Grace Terrell, CEO of a large physician group in North Carolina, is an insightful thinker, speaker, and powerful writer.  She's combined her passion for writing, strategic thinking, and compassion for people in her role as CEO.  She just finished her three year tenure on our board.  She made a connection with a first time attendee, a young physician grappling with her career interests.  The connection that provided the bond: English literature.  That's something both had in common, in addition to being physicians.

Barbara Linney, our career counselor, leader of our CPE program at ACPE, and wife of a physician, typically  counsels physicians individually.  She says that a common issue is boredom.  Most physicians are high achievers, have perfectionistic tendencies, and work really, really hard.  At some point, doing excellent work becomes well......boring!  These physicians tell her, "Everyone tells me I should just shut up about it.  You're a physician, you're supposed to be happy."  Some find that new challenge they seek in leadership and management.  Others want to explore concepts of engineering applied to health care.  Sometimes you must indulge your passion for music, the arts, stonemasonry, or quilting as you wrestle with your career boredom, until you figure out where you're heading.  It's all OK, whether it takes a month, or a decade to figure it out.   

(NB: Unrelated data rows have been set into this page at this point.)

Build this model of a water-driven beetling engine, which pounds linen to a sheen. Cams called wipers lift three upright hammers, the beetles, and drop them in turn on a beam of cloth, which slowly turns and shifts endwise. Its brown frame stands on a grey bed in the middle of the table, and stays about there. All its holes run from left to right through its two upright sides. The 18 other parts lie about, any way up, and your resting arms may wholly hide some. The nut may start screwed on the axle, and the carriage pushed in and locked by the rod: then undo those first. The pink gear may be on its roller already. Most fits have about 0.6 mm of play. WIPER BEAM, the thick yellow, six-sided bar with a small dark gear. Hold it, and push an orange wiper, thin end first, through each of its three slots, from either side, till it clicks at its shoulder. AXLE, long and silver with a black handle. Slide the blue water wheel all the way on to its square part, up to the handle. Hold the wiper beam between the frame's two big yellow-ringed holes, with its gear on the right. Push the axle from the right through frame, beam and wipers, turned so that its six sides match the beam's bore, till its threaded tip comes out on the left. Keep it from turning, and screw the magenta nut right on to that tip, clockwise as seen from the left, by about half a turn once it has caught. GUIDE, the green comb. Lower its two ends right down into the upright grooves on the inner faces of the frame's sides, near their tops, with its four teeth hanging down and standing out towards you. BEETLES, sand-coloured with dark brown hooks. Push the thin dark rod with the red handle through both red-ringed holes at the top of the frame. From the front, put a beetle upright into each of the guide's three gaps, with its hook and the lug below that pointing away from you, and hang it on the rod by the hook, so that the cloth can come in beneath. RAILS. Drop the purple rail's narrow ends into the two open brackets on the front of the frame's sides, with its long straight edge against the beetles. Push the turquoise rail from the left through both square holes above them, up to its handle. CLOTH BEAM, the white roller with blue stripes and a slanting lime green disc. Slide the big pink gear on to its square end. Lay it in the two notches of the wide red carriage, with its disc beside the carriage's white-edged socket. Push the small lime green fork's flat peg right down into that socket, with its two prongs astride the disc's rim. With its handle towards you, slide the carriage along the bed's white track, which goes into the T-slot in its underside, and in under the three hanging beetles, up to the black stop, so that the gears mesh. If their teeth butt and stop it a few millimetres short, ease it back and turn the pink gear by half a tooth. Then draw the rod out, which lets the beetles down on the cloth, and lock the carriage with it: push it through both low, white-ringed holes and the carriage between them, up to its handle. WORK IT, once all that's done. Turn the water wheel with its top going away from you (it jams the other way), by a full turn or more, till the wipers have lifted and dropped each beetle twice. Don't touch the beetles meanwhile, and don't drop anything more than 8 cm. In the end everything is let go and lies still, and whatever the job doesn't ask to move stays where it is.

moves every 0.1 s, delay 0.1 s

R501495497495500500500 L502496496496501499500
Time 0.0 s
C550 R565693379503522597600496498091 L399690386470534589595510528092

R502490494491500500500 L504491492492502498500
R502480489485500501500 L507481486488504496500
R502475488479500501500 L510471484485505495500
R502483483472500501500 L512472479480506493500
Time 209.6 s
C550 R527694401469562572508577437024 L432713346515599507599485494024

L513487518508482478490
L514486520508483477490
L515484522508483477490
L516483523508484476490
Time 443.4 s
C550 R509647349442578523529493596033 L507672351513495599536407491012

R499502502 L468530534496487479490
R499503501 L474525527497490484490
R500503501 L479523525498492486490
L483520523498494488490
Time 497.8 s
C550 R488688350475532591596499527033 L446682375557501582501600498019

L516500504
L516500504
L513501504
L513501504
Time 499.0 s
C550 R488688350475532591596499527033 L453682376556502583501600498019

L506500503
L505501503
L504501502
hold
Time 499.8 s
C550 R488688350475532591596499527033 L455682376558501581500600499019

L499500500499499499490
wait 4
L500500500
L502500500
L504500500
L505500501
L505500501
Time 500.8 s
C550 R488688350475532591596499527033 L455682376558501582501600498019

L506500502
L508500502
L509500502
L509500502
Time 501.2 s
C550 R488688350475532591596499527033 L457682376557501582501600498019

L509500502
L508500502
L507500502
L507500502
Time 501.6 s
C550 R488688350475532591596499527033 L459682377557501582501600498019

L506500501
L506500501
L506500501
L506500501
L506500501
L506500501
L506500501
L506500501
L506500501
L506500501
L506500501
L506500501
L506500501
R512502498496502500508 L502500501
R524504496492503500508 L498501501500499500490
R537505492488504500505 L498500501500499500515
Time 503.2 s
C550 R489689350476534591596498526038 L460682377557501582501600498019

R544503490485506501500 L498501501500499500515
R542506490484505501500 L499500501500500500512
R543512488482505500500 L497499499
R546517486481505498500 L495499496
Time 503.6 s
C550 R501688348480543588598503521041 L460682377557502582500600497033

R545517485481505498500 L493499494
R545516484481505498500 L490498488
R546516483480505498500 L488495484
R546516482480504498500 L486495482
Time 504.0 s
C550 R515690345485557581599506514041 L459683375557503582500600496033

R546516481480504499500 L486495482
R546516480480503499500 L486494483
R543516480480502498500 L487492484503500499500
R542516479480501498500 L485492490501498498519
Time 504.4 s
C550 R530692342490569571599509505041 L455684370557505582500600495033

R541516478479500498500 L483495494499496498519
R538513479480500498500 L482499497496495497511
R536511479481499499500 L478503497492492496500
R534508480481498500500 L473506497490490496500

Finally, take a tip from my oldest son, a commercial pilot.  He came home from a fourteen and a half hour day working at our shop (old truck restoration), and said, "I am really tired - but NOT fatigued."  A big difference, and a good difference.  Fatigue is what pilots, physicians, air traffic controllers, and others with stressful jobs experience when the brain and body are overloaded from stress.  His comment resonated with comments I heard at the Annual Meeting: we often don't realize how little time we have to think, because we are often fatigued.  Take time - non-fatigue time - to talk with your family and friends about what you're mulling over.  Don't allow the "shut up, be happy" dialogue to enter the conversation.  Just ask for support or indulgence in what may be a whim.  But it just might be really important!